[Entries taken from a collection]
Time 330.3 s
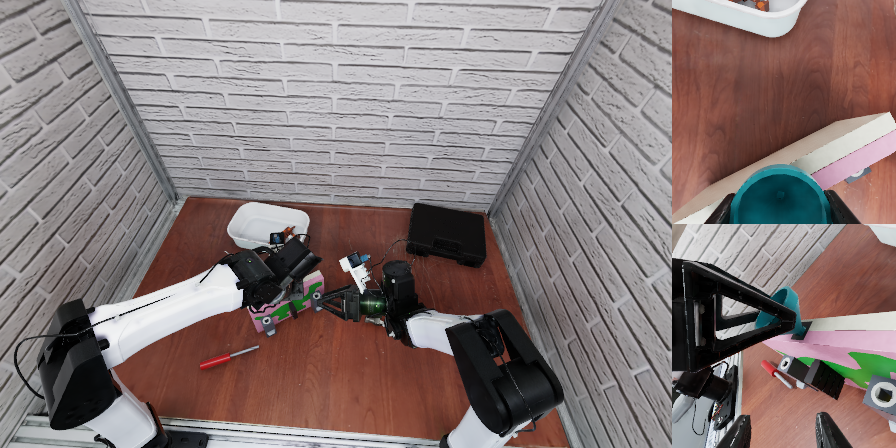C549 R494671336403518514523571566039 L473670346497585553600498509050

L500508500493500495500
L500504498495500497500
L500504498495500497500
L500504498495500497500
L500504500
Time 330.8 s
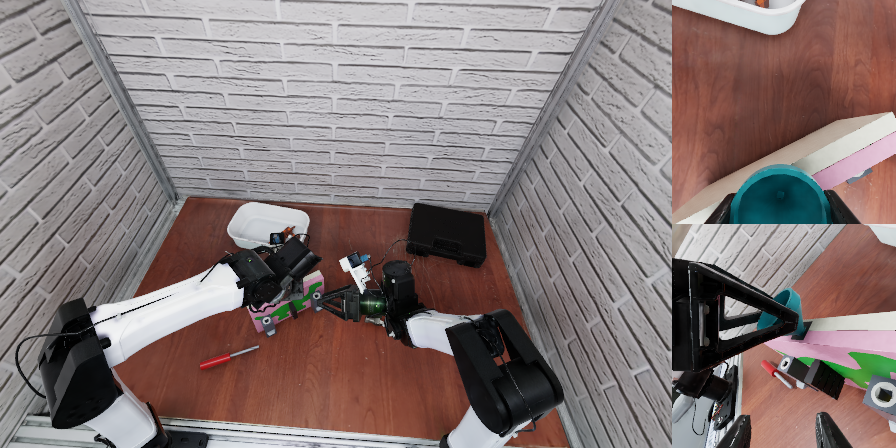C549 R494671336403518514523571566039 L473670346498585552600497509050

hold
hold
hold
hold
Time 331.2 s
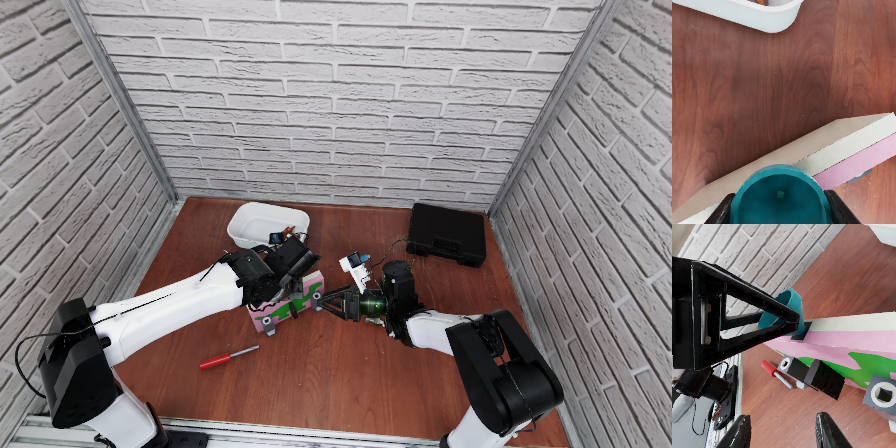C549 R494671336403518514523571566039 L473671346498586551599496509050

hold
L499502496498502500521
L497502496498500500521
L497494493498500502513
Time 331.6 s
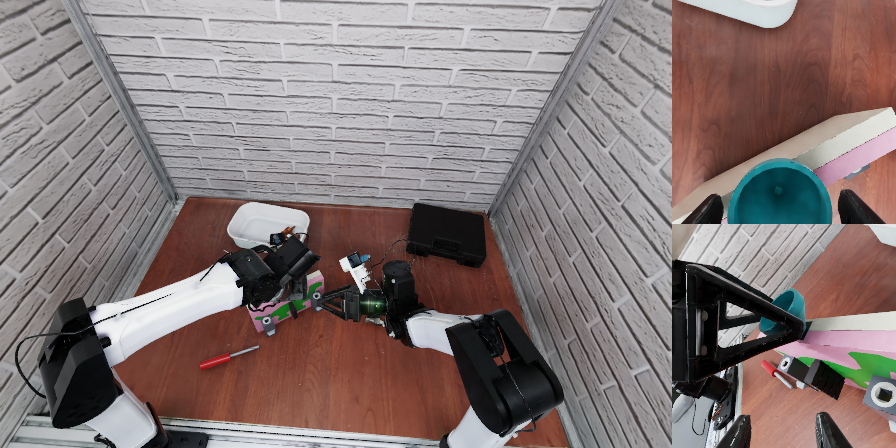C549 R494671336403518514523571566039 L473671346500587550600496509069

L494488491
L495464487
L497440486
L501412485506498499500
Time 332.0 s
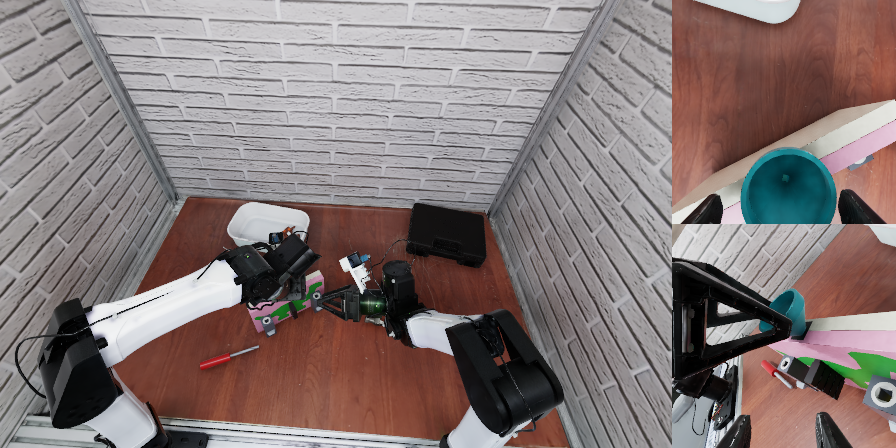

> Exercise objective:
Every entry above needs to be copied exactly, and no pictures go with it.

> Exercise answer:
Time 330.3 s
C549 R494671336403518514523571566039 L473670346497585553600498509050

L500508500493500495500
L500504498495500497500
L500504498495500497500
L500504498495500497500
L500504500
Time 330.8 s
C549 R494671336403518514523571566039 L473670346498585552600497509050

hold
hold
hold
hold
Time 331.2 s
C549 R494671336403518514523571566039 L473671346498586551599496509050

hold
L499502496498502500521
L497502496498500500521
L497494493498500502513
Time 331.6 s
C549 R494671336403518514523571566039 L473671346500587550600496509069

L494488491
L495464487
L497440486
L501412485506498499500
Time 332.0 s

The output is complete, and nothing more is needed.